The Fourth National Climate Assessment, released in late 2018, stated that climate change was already having noticeable effects in the United States and predicted “more frequent and intense extreme weather and climate-related events,” such as floods and hurricanes. For utilities, the assessment concluded, the possibilities were grave: lower efficiency, higher expenses, and more power outages—even as demand for energy rises. And many utilities are not ready. As the assessment noted, “Infrastructure currently designed for historical climate conditions is more vulnerable to future weather extremes and climate change.”
The cost of extreme weather is already high, and the frequency and the cost to life and property of extreme weather events has increased in recent years.
The cost of extreme weather is already high, and the frequency and the cost to life and property of extreme weather events has increased in recent years. If such events become more common or intense, as the assessment predicts, the price will be even higher. Even now, some utilities are making investments in long lived assets in risky locations, increasing system vulnerability and balance sheet risk. On that basis, we believe there is a strong case for utilities to start now to take steps on climate-change adaptation. And there are ways for them to do so—for example by strengthening the grid, exploring investments in batteries and microgrids, and working with new partners.
In 2017, Hurricane Irma made landfall in the Caribbean and Florida. A category 4 and 5 storm, Irma damaged 90 percent of the buildings on the island of Barbuda and caused the fourth-largest blackout in US history. The total cost of damage was $50 billion. And Irma was no outlier. Since 1958, the frequency and intensity of serious Atlantic hurricanes, like Irma, has risen (Exhibit 1).
In other ways, too, utilities are already more vulnerable to extreme weather events than in the past. When homes are built in areas prone to wildfires, power companies follow, placing their own assets at higher risk. These can even exacerbate the problem, if sparks from power lines ignite. Fires also emit additional carbon dioxide (CO2), a greenhouse gas that contributes to climate change. In California, the devastating 2018 fire season emitted approximately 15 percent of the CO2 California emits from all sources in a typical year.
Many of the nation’s 8,625 power plants were deliberately sited near shorelines in order to have access to water.
If climate change brings significant sea-level rise, as many models predict, that raises new vulnerabilities, but the risk is material today. In the United States, nine nuclear-power plants are located within two miles of the ocean. Many of the nation’s 8,625 power plants were deliberately sited near shorelines in order to have access to water. As a result, when hurricanes strike, power plants already face significant flooding damage.

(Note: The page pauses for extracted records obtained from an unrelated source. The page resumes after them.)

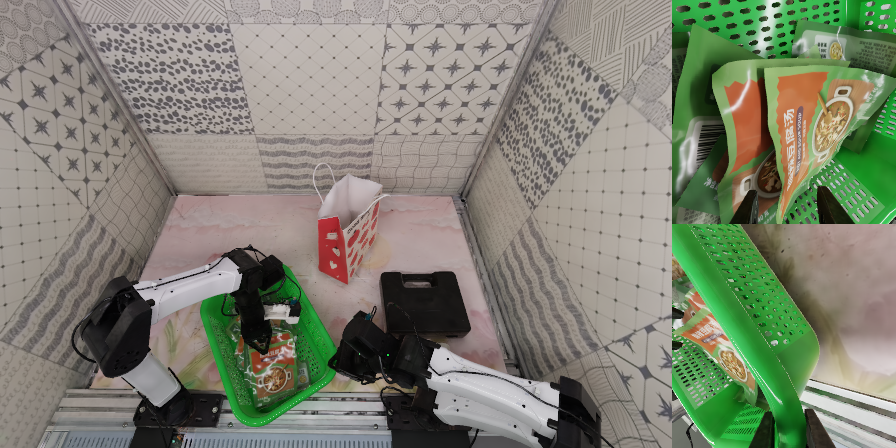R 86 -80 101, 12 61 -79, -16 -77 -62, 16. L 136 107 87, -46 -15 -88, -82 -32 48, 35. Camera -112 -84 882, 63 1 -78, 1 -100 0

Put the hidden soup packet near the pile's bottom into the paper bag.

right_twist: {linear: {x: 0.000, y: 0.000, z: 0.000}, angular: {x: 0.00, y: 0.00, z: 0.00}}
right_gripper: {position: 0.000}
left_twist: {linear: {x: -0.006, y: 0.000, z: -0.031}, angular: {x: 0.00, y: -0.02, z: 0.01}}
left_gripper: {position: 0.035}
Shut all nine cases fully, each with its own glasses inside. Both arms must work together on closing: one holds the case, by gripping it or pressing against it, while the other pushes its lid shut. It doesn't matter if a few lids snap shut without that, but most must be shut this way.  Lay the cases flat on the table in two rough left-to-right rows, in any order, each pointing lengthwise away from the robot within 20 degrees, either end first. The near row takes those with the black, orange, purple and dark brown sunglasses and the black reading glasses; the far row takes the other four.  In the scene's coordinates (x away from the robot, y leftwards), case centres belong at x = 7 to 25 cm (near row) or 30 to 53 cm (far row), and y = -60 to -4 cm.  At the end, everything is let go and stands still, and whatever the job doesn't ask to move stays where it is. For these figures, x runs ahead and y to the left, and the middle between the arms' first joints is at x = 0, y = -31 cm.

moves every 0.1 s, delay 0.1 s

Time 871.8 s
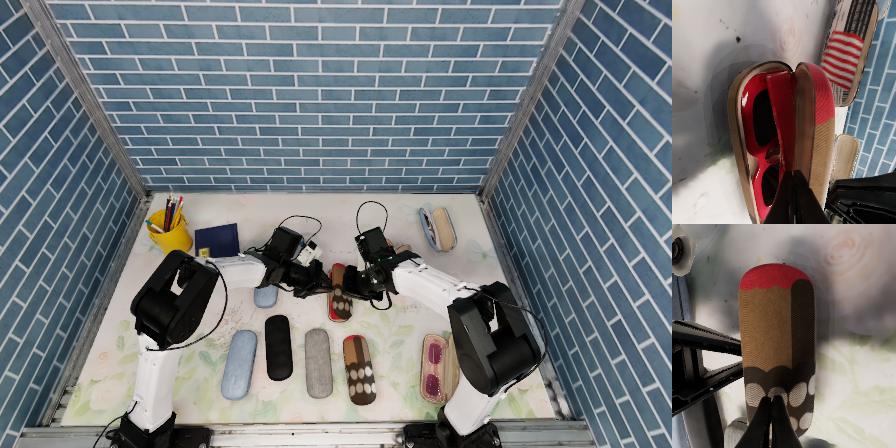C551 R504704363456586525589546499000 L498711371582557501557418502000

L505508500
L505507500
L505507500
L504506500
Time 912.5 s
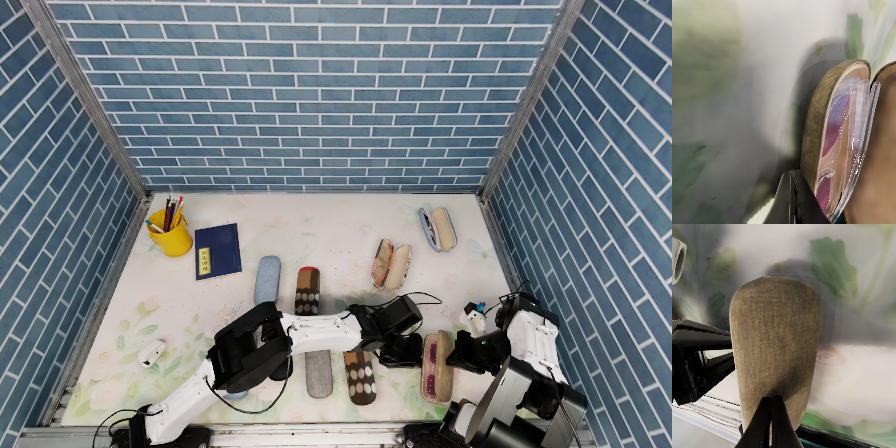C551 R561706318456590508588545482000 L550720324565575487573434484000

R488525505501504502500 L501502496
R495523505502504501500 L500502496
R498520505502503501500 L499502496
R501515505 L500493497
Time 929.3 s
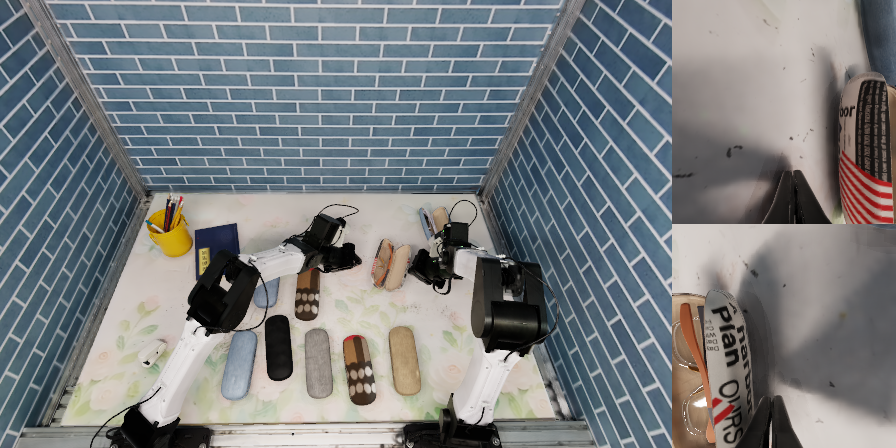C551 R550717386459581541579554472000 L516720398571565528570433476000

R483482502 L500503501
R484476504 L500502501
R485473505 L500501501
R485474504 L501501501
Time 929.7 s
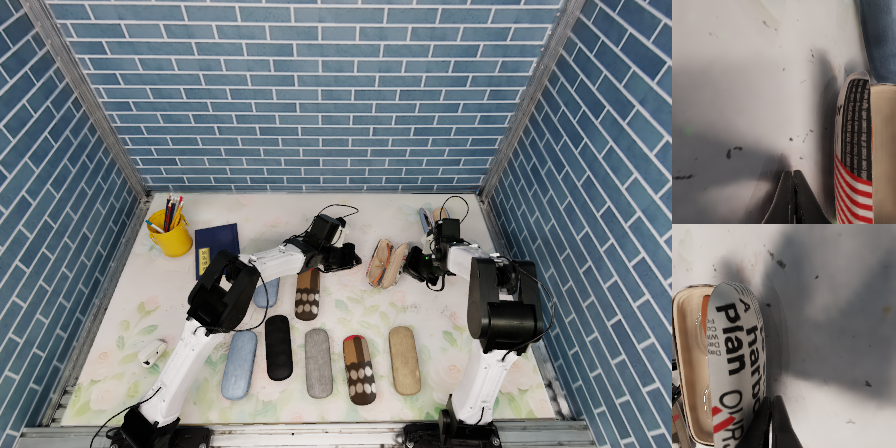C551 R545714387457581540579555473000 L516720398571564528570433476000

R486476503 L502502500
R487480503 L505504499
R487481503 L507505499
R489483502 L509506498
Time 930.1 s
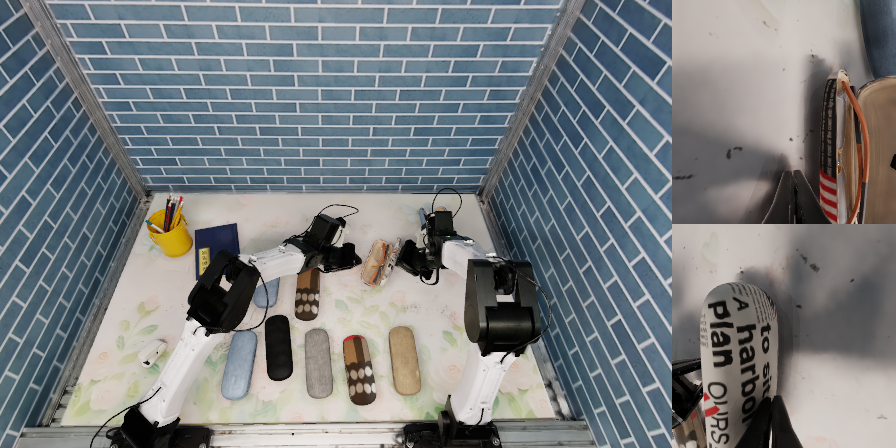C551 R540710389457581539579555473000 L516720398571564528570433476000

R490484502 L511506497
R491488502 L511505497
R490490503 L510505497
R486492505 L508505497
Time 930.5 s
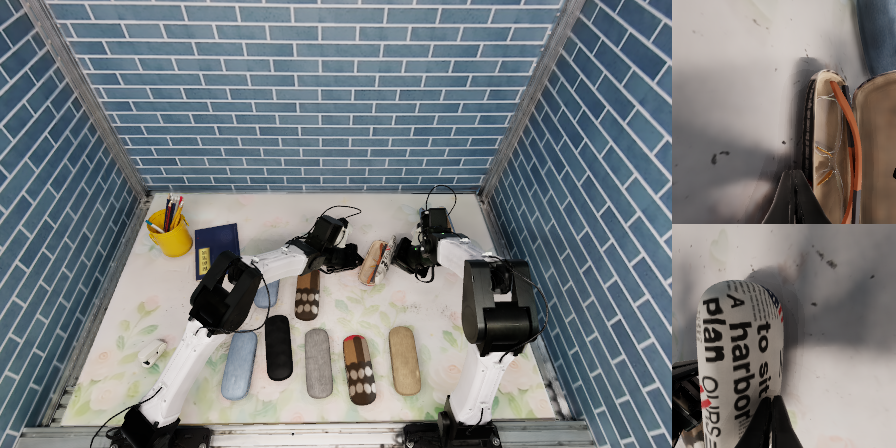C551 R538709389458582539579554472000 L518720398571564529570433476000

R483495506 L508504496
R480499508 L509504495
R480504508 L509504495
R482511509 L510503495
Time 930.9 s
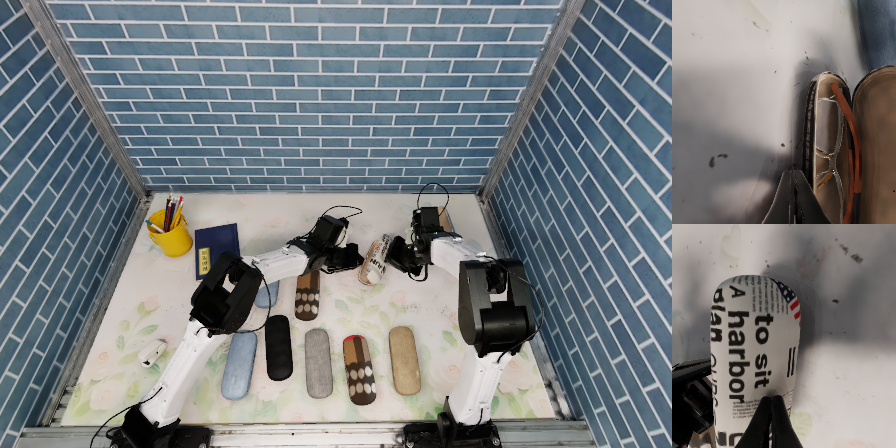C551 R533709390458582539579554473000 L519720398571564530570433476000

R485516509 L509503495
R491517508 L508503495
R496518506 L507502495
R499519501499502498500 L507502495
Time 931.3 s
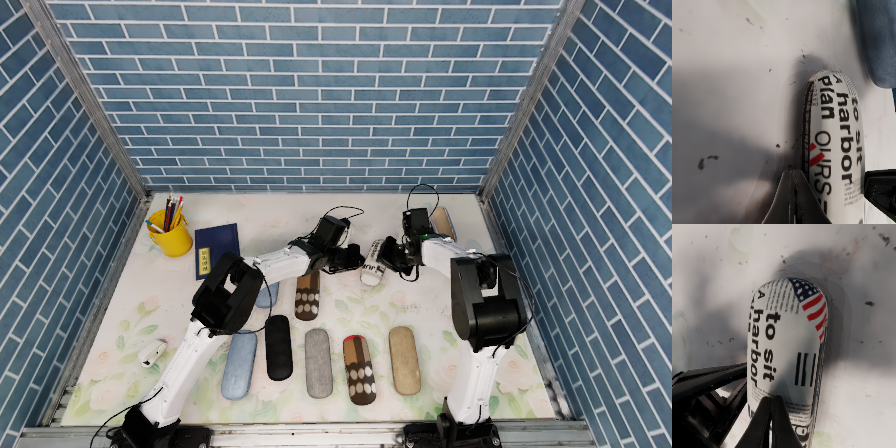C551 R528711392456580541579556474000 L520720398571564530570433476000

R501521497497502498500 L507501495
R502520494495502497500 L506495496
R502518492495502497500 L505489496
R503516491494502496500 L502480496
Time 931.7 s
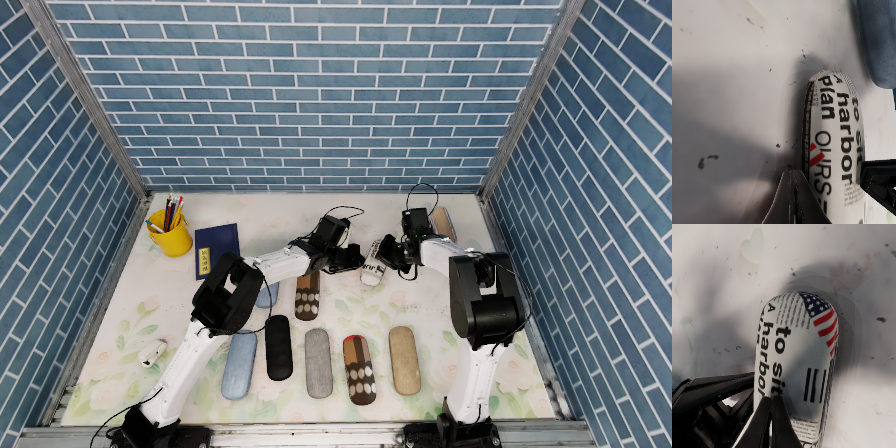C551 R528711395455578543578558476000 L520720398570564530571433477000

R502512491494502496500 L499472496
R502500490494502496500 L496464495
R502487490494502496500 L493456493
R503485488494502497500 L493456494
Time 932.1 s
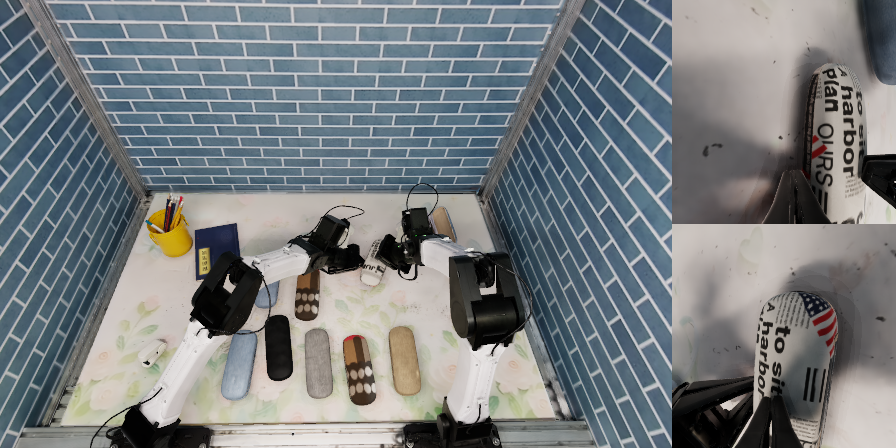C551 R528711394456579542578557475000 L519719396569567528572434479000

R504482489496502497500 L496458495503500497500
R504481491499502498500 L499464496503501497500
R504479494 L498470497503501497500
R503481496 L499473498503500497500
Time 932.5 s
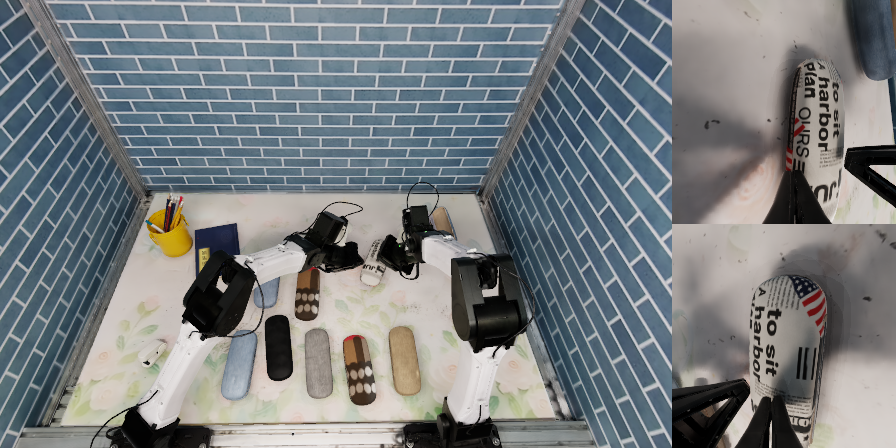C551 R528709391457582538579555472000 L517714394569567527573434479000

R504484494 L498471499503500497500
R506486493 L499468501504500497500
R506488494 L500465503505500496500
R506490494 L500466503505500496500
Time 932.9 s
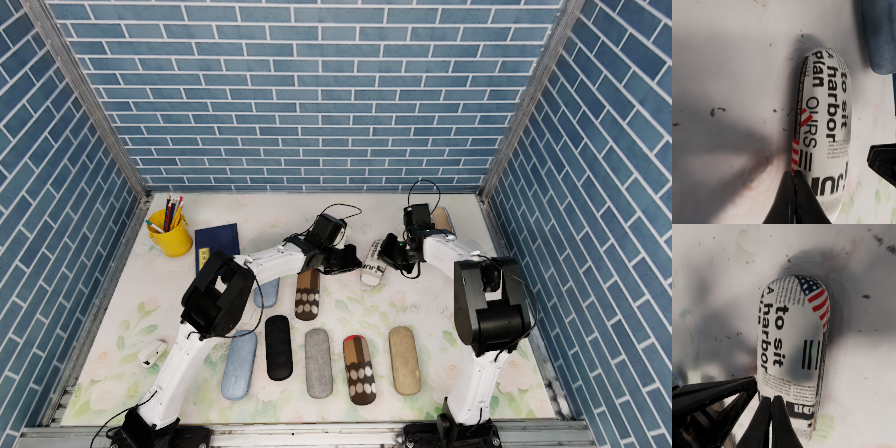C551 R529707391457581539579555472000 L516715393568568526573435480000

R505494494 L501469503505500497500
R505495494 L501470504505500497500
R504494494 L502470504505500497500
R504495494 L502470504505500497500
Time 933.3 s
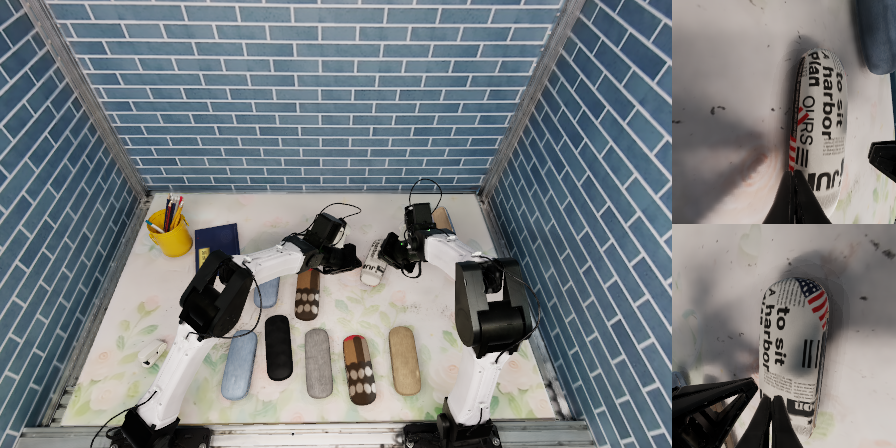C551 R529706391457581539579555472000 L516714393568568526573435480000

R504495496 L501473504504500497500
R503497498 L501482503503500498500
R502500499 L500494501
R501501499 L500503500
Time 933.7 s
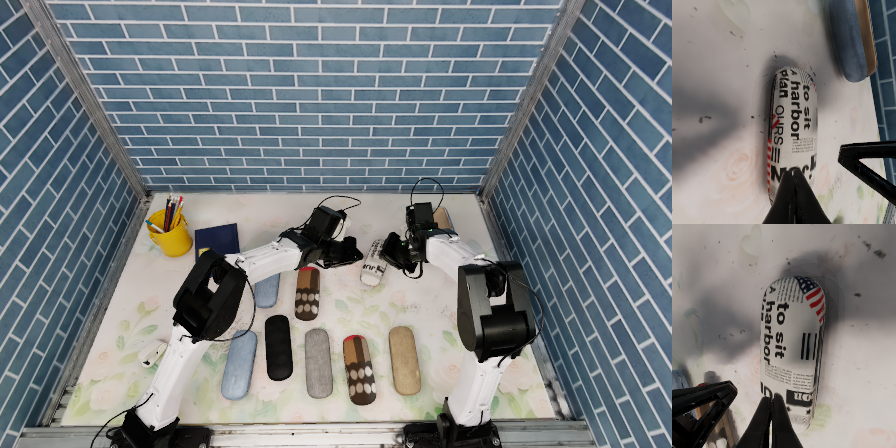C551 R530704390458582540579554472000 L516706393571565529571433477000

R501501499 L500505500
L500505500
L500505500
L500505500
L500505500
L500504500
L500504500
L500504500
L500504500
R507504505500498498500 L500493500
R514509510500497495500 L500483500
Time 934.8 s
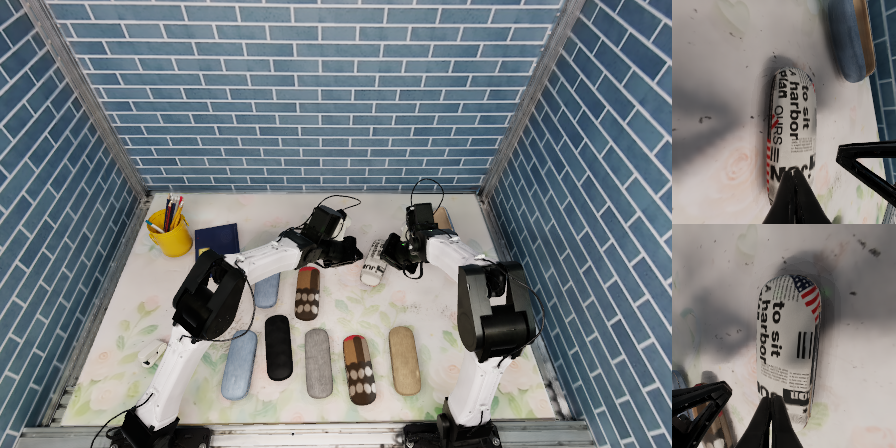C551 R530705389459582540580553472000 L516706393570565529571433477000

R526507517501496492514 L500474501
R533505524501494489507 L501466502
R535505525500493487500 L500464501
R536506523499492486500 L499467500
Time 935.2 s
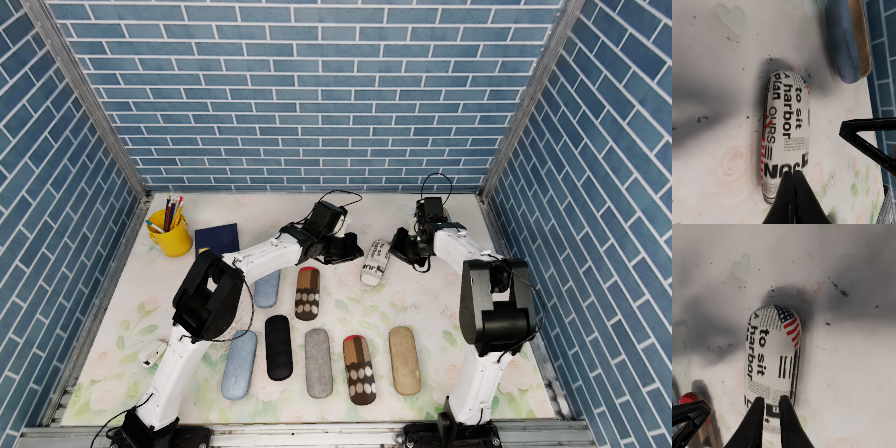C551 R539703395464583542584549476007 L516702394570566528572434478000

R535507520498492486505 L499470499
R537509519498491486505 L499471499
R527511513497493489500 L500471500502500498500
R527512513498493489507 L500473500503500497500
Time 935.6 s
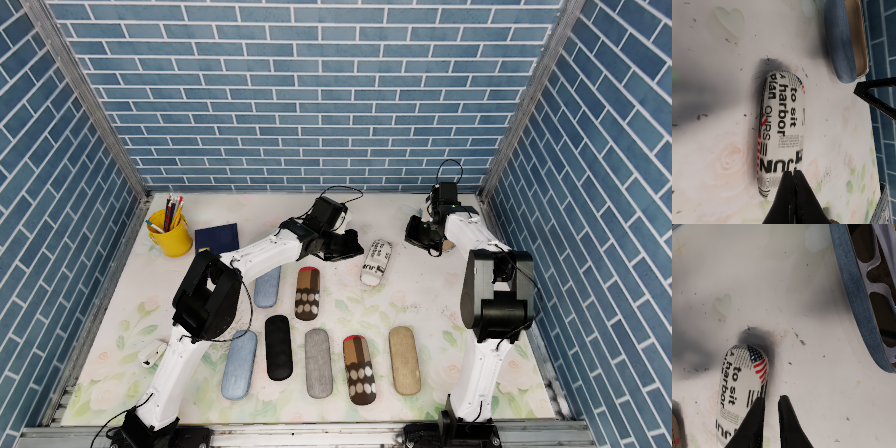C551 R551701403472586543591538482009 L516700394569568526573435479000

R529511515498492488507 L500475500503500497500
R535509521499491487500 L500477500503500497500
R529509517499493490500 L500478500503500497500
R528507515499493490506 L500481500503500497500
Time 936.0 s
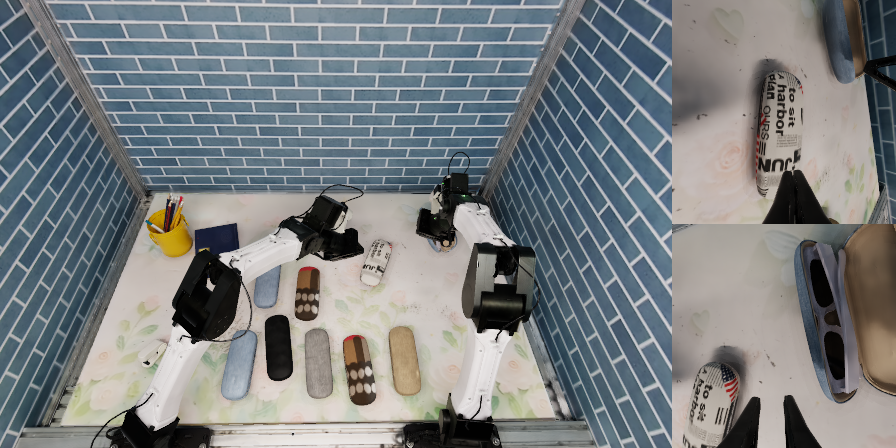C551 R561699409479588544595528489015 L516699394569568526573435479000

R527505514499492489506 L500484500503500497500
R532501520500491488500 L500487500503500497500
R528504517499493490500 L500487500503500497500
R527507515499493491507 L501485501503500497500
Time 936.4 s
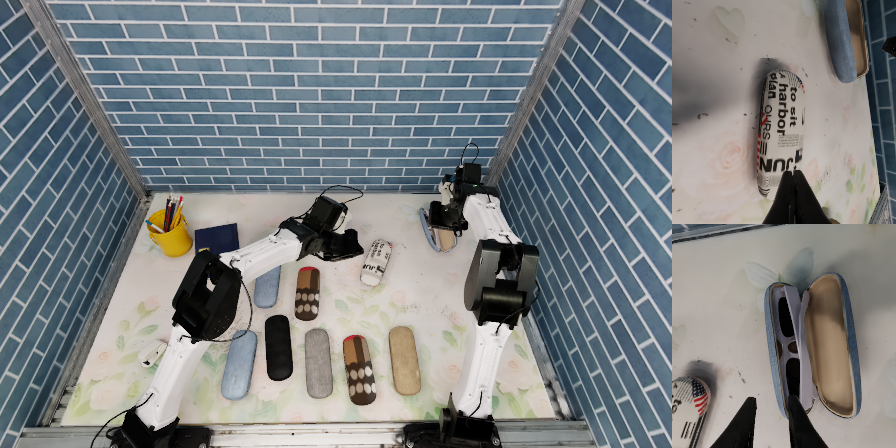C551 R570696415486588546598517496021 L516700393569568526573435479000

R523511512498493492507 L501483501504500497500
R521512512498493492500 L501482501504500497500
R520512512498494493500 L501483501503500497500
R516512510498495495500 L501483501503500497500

According to the Department of Energy, 44 power plants were in flooded areas in Hurricane Irene and 69 were in flooded areas in Hurricane Sandy. During these hurricanes, eight nuclear power plants had to shut down or reduce service. During Houston’s Hurricane Harvey in 2017, wind and catastrophic flooding knocked down or damaged more than 6,200 distribution poles and 850 transmission structures; 21.4 gigawatts of generation were affected by wind damage, flooding damage, fuel supply issues, or evacuations and shutdowns. If sea levels rise, storm surges would hit further inland, causing more damaging coastal flooding to generation, transmission, and distribution infrastructure.
Unless utilities become more resilient to extreme weather events, they put themselves at unnecessary risk, in both physical and financial terms. Repairing storm damage and upgrading infrastructure after the fact is expensive and traumatic. Hurricane Katrina in 2005 forced Entergy New Orleans into Chapter 11 bankruptcy reorganization. There are, of course, compelling environmental and social reasons to invest in mitigation efforts sooner rather than later. We believe there are also economic ones. Power utilities need to invest on the basis that the present is already riskier than what was planned and the future will be more volatile. There is evidence that climate change adaptation can also be cost-effective.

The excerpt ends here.